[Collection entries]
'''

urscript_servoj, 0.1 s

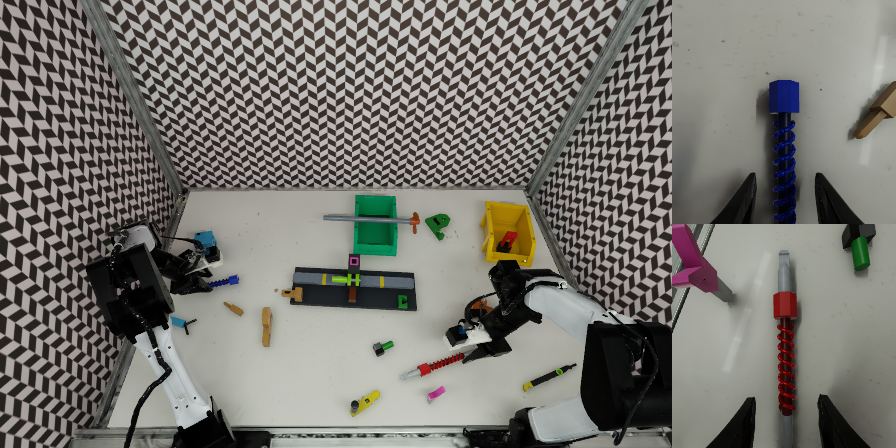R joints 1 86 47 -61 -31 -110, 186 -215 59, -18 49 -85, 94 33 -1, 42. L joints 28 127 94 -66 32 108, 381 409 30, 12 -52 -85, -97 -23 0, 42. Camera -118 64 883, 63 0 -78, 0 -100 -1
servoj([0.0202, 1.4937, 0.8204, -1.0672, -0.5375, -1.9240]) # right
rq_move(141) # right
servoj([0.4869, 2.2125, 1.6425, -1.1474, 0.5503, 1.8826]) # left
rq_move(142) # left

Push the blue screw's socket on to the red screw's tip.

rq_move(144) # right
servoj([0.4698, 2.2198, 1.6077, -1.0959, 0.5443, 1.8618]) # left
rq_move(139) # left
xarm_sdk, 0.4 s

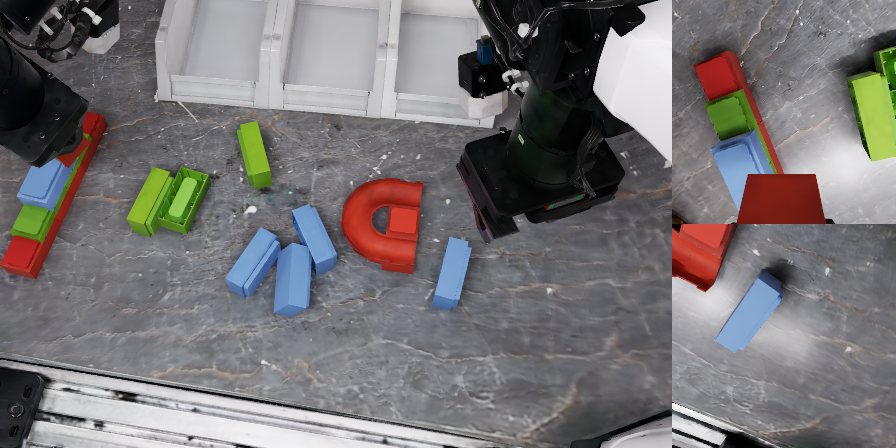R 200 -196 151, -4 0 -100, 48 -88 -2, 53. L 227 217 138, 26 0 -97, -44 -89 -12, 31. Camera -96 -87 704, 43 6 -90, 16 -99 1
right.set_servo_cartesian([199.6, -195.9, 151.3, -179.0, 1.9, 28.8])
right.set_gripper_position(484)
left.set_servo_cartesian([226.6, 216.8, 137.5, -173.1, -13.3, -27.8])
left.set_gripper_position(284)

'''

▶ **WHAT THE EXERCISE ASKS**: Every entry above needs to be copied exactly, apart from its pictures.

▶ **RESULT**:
urscript_servoj, 0.1 s

R joints 1 86 47 -61 -31 -110, 186 -215 59, -18 49 -85, 94 33 -1, 42. L joints 28 127 94 -66 32 108, 381 409 30, 12 -52 -85, -97 -23 0, 42. Camera -118 64 883, 63 0 -78, 0 -100 -1
servoj([0.0202, 1.4937, 0.8204, -1.0672, -0.5375, -1.9240]) # right
rq_move(141) # right
servoj([0.4869, 2.2125, 1.6425, -1.1474, 0.5503, 1.8826]) # left
rq_move(142) # left

Push the blue screw's socket on to the red screw's tip.

rq_move(144) # right
servoj([0.4698, 2.2198, 1.6077, -1.0959, 0.5443, 1.8618]) # left
rq_move(139) # left
xarm_sdk, 0.4 s

R 200 -196 151, -4 0 -100, 48 -88 -2, 53. L 227 217 138, 26 0 -97, -44 -89 -12, 31. Camera -96 -87 704, 43 6 -90, 16 -99 1
right.set_servo_cartesian([199.6, -195.9, 151.3, -179.0, 1.9, 28.8])
right.set_gripper_position(484)
left.set_servo_cartesian([226.6, 216.8, 137.5, -173.1, -13.3, -27.8])
left.set_gripper_position(284)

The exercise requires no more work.